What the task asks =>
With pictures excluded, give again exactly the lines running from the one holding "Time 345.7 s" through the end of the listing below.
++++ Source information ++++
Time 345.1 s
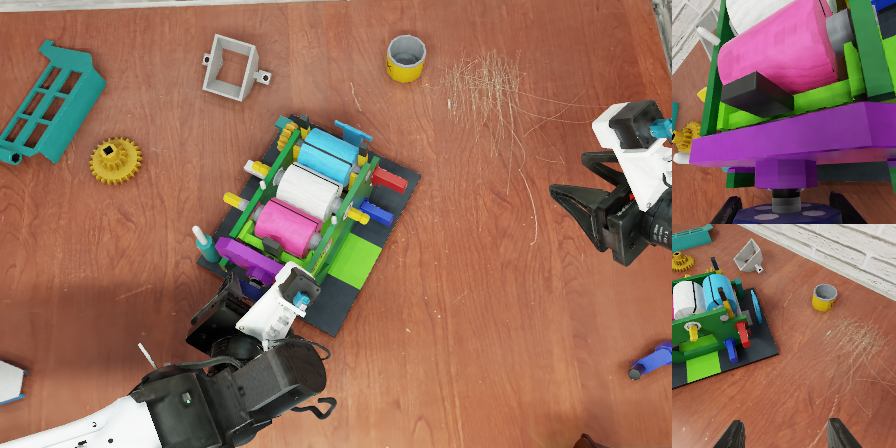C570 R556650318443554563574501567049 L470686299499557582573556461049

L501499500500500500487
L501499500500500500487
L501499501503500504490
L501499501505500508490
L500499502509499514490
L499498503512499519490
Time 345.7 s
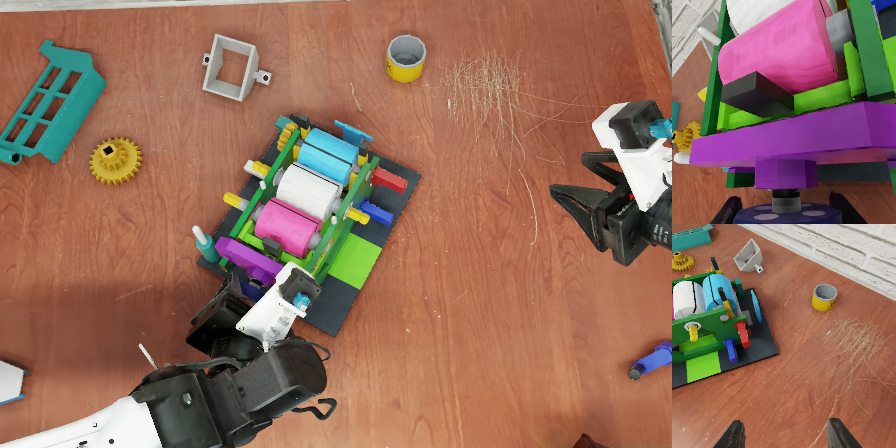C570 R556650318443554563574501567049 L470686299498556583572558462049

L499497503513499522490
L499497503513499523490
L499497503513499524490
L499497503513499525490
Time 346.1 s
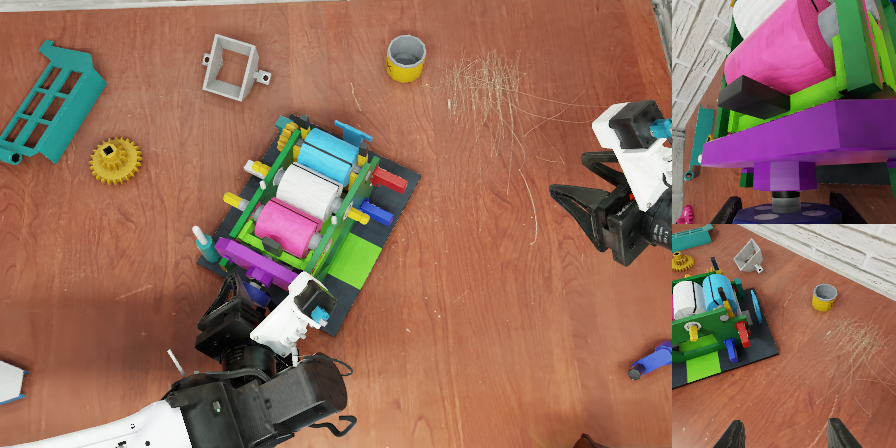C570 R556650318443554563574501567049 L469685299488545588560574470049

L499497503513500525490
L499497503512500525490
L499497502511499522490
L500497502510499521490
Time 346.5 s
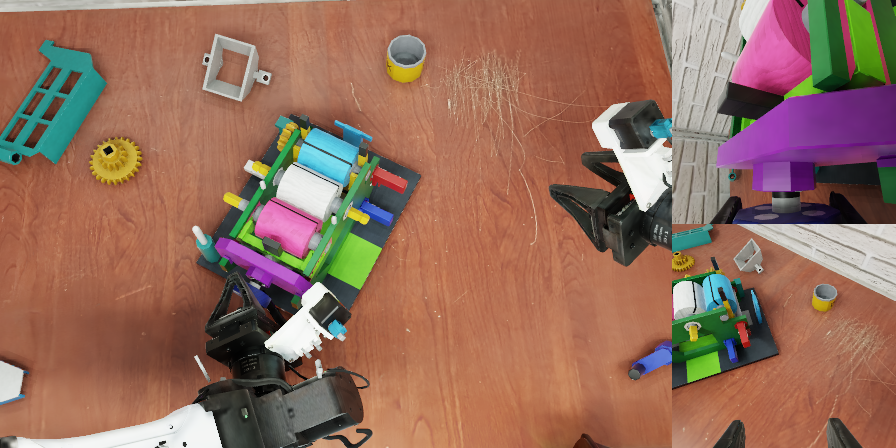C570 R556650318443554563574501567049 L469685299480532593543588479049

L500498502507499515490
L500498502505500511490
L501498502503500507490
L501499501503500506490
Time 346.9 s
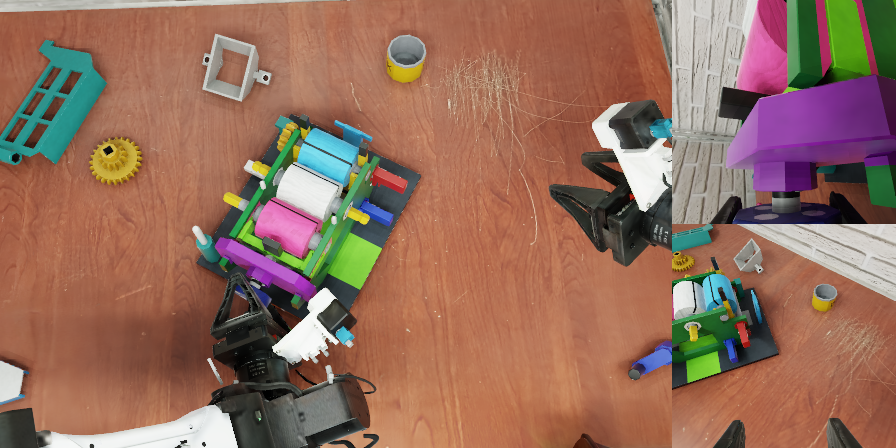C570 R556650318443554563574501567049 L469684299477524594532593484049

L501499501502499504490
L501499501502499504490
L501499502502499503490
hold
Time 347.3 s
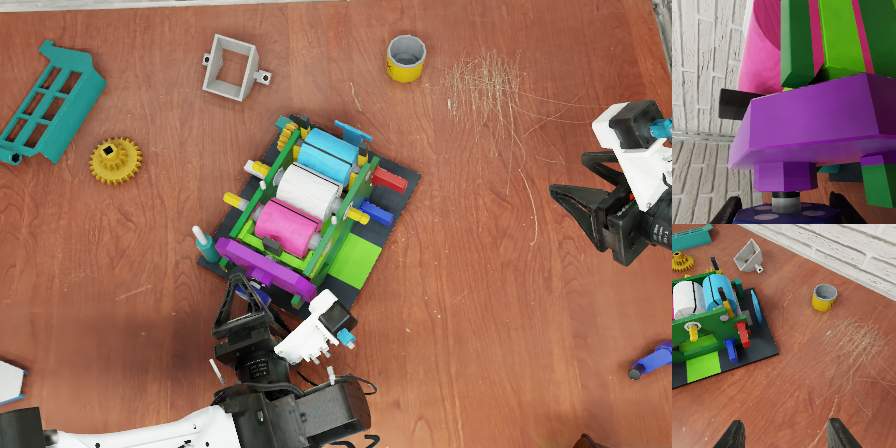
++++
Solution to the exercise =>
Time 345.7 s
C570 R556650318443554563574501567049 L470686299498556583572558462049

L499497503513499522490
L499497503513499523490
L499497503513499524490
L499497503513499525490
Time 346.1 s
C570 R556650318443554563574501567049 L469685299488545588560574470049

L499497503513500525490
L499497503512500525490
L499497502511499522490
L500497502510499521490
Time 346.5 s
C570 R556650318443554563574501567049 L469685299480532593543588479049

L500498502507499515490
L500498502505500511490
L501498502503500507490
L501499501503500506490
Time 346.9 s
C570 R556650318443554563574501567049 L469684299477524594532593484049

L501499501502499504490
L501499501502499504490
L501499502502499503490
hold
Time 347.3 s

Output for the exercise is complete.